TypeError: in user code:
/usr/local/lib/python3.8/dist-packages/tensorflow/python/keras/engine/training.py:806 train_function *
return step_function(self, iterator)
/usr/local/lib/python3.8/dist-packages/tensorflow/python/keras/engine/training.py:796 step_function **
outputs = model.distribute_strategy.run(run_step, args=(data,))
/usr/local/lib/python3.8/dist-packages/tensorflow/python/distribute/distribute_lib.py:1211 run
return self._extended.call_for_each_replica(fn, args=args, kwargs=kwargs)

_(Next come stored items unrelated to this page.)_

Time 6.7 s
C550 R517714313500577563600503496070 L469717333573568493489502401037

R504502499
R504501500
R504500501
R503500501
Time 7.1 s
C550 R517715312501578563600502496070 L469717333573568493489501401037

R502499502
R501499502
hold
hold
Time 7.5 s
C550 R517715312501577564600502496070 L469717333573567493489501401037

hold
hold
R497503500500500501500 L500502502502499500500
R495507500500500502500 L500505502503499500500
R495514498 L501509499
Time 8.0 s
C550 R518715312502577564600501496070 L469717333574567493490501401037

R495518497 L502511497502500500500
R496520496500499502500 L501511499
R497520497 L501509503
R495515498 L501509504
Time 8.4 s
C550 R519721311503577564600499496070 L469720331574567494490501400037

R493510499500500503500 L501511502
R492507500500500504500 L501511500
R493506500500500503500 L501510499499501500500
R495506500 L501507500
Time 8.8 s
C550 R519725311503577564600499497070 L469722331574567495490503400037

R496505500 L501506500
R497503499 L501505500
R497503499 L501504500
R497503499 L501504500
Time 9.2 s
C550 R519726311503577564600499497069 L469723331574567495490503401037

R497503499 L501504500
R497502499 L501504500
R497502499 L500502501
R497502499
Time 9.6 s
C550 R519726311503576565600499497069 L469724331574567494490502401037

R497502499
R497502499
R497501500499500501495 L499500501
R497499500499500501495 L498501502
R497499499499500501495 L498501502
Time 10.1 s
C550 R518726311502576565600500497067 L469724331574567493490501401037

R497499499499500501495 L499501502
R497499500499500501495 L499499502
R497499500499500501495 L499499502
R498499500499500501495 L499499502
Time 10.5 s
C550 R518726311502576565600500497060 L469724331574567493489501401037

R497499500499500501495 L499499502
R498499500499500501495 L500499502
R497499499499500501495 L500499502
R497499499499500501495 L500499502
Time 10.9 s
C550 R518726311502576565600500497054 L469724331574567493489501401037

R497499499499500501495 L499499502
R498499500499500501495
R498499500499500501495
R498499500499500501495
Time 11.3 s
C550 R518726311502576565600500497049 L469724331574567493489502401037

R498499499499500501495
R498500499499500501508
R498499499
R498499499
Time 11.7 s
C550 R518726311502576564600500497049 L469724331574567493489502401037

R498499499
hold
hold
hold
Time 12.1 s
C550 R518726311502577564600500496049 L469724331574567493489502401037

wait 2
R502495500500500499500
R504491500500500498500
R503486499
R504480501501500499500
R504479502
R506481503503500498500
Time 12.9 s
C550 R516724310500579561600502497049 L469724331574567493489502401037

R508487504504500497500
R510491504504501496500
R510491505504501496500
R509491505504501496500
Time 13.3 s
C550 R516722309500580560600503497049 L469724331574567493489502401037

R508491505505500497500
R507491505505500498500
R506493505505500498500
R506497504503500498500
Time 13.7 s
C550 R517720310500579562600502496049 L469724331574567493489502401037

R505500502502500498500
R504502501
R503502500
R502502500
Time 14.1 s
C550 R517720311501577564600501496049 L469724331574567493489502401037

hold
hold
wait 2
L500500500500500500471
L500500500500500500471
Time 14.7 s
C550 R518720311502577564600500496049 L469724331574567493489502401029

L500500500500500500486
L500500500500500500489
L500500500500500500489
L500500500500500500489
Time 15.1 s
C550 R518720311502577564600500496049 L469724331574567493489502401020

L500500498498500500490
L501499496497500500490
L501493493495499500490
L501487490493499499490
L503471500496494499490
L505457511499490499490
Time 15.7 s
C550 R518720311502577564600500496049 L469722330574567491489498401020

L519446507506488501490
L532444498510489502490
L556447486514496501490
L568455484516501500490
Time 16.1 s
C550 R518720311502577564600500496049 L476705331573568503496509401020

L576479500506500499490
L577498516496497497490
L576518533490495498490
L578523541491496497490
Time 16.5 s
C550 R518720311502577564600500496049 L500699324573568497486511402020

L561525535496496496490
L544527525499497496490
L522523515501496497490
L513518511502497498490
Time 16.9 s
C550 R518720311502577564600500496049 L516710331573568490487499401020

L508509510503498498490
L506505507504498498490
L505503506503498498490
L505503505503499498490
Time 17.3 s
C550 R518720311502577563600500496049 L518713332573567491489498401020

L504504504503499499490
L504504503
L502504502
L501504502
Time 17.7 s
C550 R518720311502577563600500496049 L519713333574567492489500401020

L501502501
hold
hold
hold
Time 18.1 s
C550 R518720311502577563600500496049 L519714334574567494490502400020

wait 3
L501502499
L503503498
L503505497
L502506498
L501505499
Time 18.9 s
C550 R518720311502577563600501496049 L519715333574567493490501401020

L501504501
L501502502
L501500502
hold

/usr/local/lib/python3.8/dist-packages/tensorflow/python/distribute/distribute_lib.py:2585 call_for_each_replica
return self._call_for_each_replica(fn, args, kwargs)
/usr/local/lib/python3.8/dist-packages/tensorflow/python/distribute/distribute_lib.py:2945 _call_for_each_replica
return fn(*args, **kwargs)
/usr/local/lib/python3.8/dist-packages/tensorflow/python/keras/engine/training.py:789 run_step **
outputs = model.train_step(data)
/usr/local/lib/python3.8/dist-packages/tensorflow/python/keras/engine/training.py:747 train_step
y_pred = self(x, training=True)
/usr/local/lib/python3.8/dist-packages/tensorflow/python/keras/engine/base_layer.py:985 __call__
outputs = call_fn(inputs, *args, **kwargs)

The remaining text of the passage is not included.